Well, if the answer were that straightforward, it wouldn’t be worth discussing. Spoiler alert; the answer is 23. It seems incredulous, doesn’t it, that in a room of 23 people, there’s a more than 50% chance that two people share the same birthday? The proof is a relatively straightforward combinatorics problem, and while I’d love to document it here, the Wikipedia entry does a good job (if you’ve done any discrete math/counting). Suffice it to say that the number starts becoming more believable when we remember that we’re comparing birthdays between every possible pair. With 23 people, there are 23 × 22 / 2 = 253 possible pairings — more than half the days in the year. If anyone does want to discuss the math, let me know - I’d be happy to do so in a Twitter space or similar.

Why it matters

Why am I talking about this? Is this relevant in computer science, or am I just some nerd who thinks about weird stuff on his birthday? Yes, and yes.
The birthday problem came up a few weeks ago when I was solving an issue at work, demonstrating its usefulness.

The scenario:

I needed to generate a unique ID. That’s a common enough need. As developers, we often need a unique ID, whether it’s to make a primary key in a database, to link to a user, to create a URL shortener, to have a trace ID for logs, etc. In Golang, a common package to use is UUID. It follows specific standards and gives you a “Universally Unique Identifier”.
However, in this case, I couldn’t use that package because the UUID generated was too long for my needs.

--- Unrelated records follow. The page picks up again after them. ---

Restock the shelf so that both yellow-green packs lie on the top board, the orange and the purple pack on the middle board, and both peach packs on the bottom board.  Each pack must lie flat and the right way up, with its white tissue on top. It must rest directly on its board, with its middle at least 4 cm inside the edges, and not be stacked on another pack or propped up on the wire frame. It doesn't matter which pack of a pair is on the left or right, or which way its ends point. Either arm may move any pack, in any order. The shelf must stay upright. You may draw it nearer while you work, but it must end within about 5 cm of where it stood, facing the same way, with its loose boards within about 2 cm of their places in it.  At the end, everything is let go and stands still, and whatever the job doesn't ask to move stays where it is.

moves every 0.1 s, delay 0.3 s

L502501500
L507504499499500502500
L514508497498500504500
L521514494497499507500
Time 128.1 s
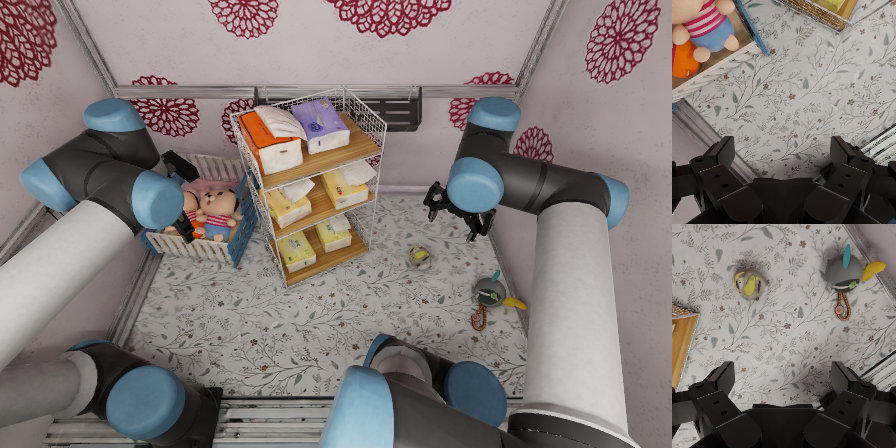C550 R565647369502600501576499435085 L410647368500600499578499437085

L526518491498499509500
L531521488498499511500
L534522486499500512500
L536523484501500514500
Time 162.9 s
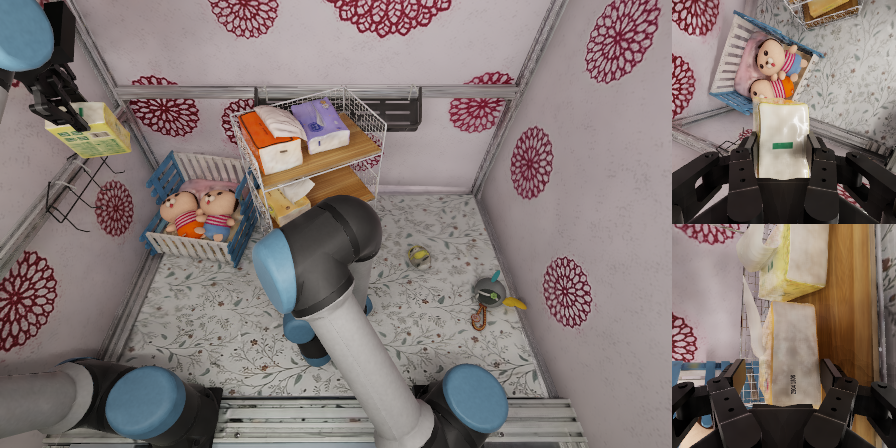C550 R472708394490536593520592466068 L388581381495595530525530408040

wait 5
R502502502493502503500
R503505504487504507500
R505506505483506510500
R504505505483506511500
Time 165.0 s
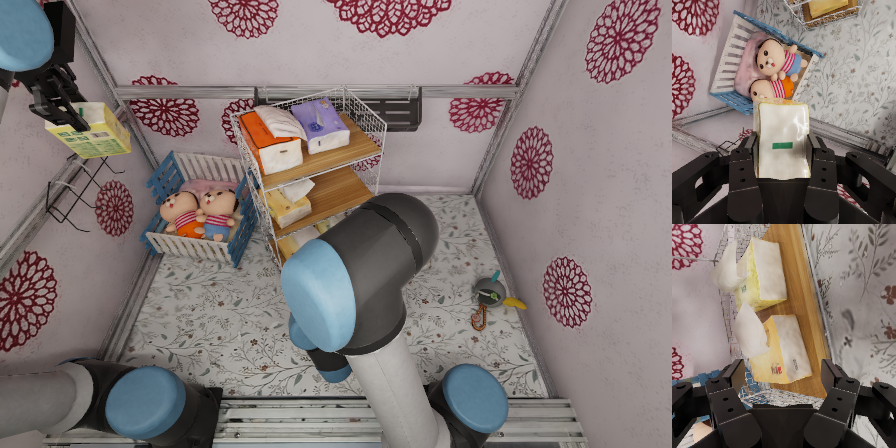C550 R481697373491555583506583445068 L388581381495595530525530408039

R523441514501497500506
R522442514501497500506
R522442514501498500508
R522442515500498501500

One of the reasons UUIDs are so long — the string representation is 36 characters (or 32 in raw hex) — is that they follow a standard in generating 128-bit IDs. My use case didn’t care about any of the UUID standards. I looked at the package and decided that I could simply replicate its process with fewer bits to be under the limit. But then the question becomes: how do I compare solutions? How do I know what’s “good enough”? You may be thinking, “Why not just trim the UUID to the size you need?” But that raises similar questions about knowing how good the solution is (with a more complex answer). The critical functionality of UUIDs is their “uniqueness.” How can I be sure I won’t generate duplicates? How many IDs can I generate before a collision becomes likely? If I cut a UUID in half, does that mean my resulting ID is now half as good? Nope. The answer is much… much worse than that. But this is where the birthday problem steps in to answer all our questions.

Fundamentally, the birthday problem is about the likelihood of collisions (duplicates, in our case). It tells us how many IDs we can generate before duplicates become likely. For UUID (version 4), the number of IDs that needs to be generated to have a 50% probability of at least one collision is 2.71 quintillion (2.71 × 10¹⁸). To put that in relatable terms, the UUID package states:

Randomly generated UUIDs have 122 random bits. One’s annual risk of being hit by a meteorite is estimated to be one chance in 17 billion, which means the probability is about 0.00000000006 (6 × 10⁻¹¹), equivalent to the odds of creating a few tens of trillions of UUIDs in a year and having one duplicate.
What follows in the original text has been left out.